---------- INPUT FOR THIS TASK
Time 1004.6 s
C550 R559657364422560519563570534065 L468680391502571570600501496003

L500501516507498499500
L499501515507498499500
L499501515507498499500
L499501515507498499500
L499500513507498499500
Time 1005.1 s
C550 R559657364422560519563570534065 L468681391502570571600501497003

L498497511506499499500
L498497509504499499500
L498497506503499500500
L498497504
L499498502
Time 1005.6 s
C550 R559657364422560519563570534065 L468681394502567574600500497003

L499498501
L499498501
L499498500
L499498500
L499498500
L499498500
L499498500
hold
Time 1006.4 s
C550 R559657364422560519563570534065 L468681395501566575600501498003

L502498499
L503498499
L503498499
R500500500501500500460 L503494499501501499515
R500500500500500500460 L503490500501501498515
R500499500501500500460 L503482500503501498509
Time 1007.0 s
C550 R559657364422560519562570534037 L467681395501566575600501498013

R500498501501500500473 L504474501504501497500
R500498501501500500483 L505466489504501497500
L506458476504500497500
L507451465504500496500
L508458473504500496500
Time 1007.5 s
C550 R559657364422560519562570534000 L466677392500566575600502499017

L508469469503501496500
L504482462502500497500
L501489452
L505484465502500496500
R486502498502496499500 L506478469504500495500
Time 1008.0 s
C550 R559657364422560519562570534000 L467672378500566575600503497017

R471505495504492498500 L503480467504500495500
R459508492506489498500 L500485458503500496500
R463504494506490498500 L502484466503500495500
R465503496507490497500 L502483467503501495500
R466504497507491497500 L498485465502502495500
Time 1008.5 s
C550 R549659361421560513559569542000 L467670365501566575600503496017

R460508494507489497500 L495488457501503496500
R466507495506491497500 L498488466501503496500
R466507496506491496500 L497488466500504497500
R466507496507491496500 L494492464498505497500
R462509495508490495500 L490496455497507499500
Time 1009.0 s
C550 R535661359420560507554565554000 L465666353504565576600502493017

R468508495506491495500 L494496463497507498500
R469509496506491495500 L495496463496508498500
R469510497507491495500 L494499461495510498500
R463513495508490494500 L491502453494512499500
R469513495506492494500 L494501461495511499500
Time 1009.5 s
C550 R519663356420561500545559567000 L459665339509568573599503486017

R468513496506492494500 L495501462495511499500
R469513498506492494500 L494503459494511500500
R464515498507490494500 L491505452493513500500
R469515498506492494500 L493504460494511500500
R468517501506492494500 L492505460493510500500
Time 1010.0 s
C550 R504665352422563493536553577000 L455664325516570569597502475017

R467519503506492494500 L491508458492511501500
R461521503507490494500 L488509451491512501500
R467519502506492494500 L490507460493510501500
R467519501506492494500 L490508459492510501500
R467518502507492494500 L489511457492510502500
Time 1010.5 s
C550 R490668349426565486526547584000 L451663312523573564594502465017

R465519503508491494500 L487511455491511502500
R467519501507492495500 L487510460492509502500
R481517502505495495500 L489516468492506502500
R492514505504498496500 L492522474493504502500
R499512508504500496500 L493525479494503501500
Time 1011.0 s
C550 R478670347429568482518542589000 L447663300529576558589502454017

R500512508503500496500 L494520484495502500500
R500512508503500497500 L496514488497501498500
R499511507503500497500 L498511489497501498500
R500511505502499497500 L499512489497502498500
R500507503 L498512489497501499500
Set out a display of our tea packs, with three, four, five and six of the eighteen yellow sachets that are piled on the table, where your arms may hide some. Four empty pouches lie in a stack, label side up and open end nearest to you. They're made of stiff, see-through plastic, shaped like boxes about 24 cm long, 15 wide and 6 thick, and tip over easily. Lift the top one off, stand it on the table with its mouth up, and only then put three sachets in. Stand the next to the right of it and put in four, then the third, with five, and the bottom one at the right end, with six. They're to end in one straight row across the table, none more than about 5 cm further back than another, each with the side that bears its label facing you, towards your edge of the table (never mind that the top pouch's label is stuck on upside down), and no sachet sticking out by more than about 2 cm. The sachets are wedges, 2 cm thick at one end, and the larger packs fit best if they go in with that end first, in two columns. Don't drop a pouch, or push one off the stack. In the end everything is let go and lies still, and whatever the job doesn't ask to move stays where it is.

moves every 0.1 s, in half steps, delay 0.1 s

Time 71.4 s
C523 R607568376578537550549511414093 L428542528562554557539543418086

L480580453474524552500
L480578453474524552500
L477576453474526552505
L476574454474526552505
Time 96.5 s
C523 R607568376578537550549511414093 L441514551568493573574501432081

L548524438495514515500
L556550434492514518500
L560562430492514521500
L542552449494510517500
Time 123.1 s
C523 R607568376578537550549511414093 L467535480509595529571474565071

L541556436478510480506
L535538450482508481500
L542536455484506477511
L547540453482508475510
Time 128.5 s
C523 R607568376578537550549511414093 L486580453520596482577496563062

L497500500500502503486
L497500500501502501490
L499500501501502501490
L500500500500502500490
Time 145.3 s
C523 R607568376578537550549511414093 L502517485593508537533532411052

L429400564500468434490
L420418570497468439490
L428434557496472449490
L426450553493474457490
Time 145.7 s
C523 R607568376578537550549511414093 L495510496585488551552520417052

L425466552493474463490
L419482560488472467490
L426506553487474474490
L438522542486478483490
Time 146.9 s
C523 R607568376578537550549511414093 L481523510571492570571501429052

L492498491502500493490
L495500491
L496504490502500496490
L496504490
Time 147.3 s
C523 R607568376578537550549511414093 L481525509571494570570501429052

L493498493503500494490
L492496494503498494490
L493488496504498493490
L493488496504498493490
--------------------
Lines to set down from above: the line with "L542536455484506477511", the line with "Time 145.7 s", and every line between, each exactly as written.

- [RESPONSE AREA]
L542536455484506477511
L547540453482508475510
Time 128.5 s
C523 R607568376578537550549511414093 L486580453520596482577496563062

L497500500500502503486
L497500500501502501490
L499500501501502501490
L500500500500502500490
Time 145.3 s
C523 R607568376578537550549511414093 L502517485593508537533532411052

L429400564500468434490
L420418570497468439490
L428434557496472449490
L426450553493474457490
Time 145.7 s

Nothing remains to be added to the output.